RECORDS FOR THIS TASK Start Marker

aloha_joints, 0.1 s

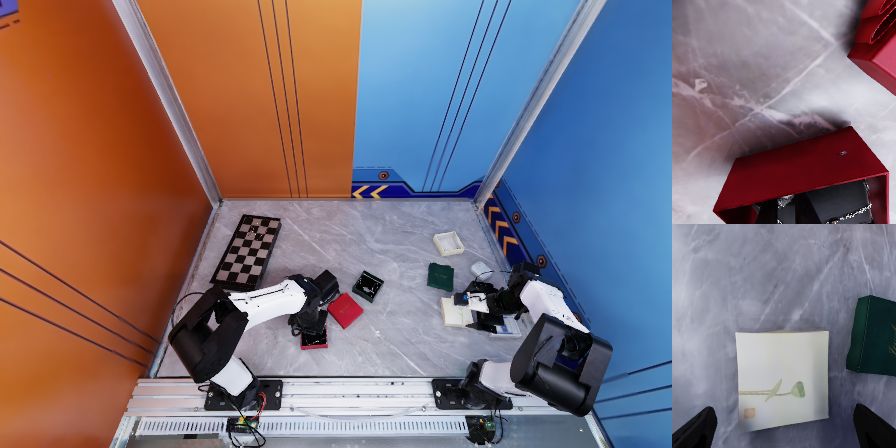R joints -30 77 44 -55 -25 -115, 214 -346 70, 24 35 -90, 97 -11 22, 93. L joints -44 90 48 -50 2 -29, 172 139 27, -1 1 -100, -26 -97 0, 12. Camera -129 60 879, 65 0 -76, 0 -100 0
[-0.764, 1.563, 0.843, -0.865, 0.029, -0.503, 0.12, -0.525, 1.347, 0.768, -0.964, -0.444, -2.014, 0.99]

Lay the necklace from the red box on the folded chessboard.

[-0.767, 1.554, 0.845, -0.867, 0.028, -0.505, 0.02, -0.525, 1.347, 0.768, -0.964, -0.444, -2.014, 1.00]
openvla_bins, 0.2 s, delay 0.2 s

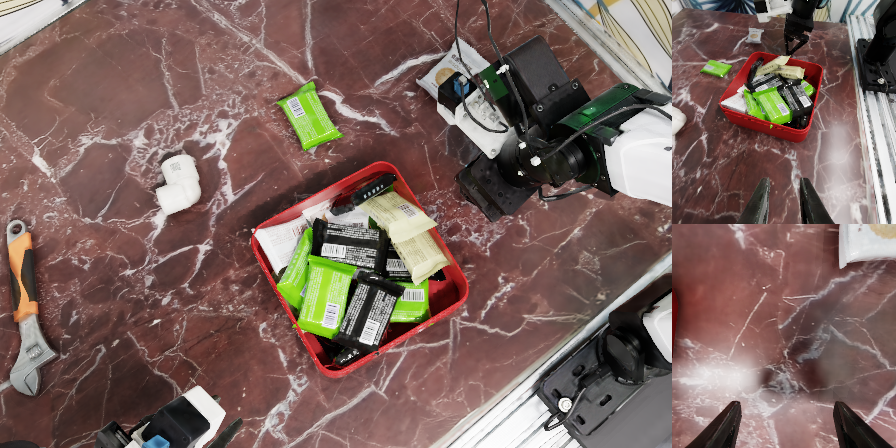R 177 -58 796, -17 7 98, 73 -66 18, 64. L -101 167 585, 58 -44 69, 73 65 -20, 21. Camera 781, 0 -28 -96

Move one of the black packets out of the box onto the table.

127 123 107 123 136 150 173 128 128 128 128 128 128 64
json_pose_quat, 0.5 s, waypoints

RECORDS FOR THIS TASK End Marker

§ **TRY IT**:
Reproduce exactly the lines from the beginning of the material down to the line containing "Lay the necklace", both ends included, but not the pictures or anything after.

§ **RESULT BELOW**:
aloha_joints, 0.1 s

R joints -30 77 44 -55 -25 -115, 214 -346 70, 24 35 -90, 97 -11 22, 93. L joints -44 90 48 -50 2 -29, 172 139 27, -1 1 -100, -26 -97 0, 12. Camera -129 60 879, 65 0 -76, 0 -100 0
[-0.764, 1.563, 0.843, -0.865, 0.029, -0.503, 0.12, -0.525, 1.347, 0.768, -0.964, -0.444, -2.014, 0.99]

Lay the necklace from the red box on the folded chessboard.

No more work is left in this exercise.